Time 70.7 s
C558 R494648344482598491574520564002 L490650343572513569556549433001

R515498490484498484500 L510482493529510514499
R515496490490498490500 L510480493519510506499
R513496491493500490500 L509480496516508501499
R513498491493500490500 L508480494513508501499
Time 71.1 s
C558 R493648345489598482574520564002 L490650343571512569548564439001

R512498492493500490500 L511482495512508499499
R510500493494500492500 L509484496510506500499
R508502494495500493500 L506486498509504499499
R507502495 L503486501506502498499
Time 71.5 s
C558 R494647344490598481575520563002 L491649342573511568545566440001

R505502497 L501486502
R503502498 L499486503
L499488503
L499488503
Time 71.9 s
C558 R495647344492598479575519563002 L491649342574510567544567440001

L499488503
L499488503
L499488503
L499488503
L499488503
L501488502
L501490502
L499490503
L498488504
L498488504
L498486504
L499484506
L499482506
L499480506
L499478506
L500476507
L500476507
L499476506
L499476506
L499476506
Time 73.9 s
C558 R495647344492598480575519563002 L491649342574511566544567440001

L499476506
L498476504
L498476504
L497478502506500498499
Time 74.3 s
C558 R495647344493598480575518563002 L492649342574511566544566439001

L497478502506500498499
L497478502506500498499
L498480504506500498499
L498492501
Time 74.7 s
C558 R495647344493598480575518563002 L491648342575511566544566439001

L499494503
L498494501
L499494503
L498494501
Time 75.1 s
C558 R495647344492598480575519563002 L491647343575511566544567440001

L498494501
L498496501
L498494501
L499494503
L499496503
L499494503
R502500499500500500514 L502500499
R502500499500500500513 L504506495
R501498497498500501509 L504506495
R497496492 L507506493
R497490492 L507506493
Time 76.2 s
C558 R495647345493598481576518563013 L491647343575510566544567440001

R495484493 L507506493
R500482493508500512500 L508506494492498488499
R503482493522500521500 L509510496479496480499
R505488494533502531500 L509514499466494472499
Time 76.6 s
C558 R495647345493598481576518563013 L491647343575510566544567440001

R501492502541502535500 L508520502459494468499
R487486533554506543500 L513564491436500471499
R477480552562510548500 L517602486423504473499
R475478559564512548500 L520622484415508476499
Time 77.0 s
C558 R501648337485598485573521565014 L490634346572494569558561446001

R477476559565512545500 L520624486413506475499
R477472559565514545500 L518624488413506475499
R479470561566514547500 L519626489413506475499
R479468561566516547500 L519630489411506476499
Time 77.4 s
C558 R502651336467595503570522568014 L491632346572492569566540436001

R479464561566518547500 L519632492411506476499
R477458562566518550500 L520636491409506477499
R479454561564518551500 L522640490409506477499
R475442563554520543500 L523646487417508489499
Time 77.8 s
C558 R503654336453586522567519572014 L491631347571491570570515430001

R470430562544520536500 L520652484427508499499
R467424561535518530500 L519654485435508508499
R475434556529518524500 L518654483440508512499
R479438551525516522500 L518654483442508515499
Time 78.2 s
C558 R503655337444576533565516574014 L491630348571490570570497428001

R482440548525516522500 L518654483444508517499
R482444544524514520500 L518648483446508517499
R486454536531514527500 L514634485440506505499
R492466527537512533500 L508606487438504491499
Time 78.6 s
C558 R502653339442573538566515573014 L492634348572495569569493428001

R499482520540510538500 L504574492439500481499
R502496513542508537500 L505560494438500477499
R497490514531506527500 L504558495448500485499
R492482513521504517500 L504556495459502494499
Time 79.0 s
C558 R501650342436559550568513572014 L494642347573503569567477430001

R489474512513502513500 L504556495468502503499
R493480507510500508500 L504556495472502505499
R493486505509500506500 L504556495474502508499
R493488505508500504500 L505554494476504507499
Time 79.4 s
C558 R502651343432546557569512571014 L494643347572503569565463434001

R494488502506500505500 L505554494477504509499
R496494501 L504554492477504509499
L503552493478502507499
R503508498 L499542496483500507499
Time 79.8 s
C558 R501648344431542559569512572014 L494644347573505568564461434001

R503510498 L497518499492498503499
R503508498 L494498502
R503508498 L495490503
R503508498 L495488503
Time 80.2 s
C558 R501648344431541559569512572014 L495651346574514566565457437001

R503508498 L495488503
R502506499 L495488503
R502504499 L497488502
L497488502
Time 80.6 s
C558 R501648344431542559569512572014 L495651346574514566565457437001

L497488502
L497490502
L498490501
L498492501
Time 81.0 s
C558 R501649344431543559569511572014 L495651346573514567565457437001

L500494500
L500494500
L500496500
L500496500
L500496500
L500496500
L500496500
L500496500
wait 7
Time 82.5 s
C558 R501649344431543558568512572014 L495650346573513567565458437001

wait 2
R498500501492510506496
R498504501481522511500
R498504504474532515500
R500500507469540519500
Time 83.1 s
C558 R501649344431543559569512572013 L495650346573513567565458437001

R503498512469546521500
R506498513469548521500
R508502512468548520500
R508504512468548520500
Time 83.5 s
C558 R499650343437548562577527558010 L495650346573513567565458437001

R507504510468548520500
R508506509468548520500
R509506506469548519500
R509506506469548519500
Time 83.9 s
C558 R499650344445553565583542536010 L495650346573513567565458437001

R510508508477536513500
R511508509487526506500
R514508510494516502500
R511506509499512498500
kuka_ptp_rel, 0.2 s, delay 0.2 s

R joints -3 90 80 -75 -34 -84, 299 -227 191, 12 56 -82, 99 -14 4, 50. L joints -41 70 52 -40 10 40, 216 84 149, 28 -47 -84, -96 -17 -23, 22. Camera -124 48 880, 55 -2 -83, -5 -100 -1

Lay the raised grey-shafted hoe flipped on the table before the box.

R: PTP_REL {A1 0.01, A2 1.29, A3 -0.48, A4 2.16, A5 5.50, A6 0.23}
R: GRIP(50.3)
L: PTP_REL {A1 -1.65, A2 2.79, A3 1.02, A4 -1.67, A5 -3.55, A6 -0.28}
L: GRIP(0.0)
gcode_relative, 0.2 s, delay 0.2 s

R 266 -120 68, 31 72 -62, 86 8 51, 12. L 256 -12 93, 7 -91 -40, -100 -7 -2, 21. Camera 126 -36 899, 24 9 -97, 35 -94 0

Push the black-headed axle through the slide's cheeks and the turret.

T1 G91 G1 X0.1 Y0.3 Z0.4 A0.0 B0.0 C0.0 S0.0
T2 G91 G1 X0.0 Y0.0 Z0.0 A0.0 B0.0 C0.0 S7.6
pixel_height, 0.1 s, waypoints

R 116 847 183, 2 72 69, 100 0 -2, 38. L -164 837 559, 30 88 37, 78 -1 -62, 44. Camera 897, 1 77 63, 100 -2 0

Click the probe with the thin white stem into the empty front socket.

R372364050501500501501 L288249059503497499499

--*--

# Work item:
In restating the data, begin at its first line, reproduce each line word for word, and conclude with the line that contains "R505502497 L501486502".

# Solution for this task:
Time 70.7 s
C558 R494648344482598491574520564002 L490650343572513569556549433001

R515498490484498484500 L510482493529510514499
R515496490490498490500 L510480493519510506499
R513496491493500490500 L509480496516508501499
R513498491493500490500 L508480494513508501499
Time 71.1 s
C558 R493648345489598482574520564002 L490650343571512569548564439001

R512498492493500490500 L511482495512508499499
R510500493494500492500 L509484496510506500499
R508502494495500493500 L506486498509504499499
R507502495 L503486501506502498499
Time 71.5 s
C558 R494647344490598481575520563002 L491649342573511568545566440001

R505502497 L501486502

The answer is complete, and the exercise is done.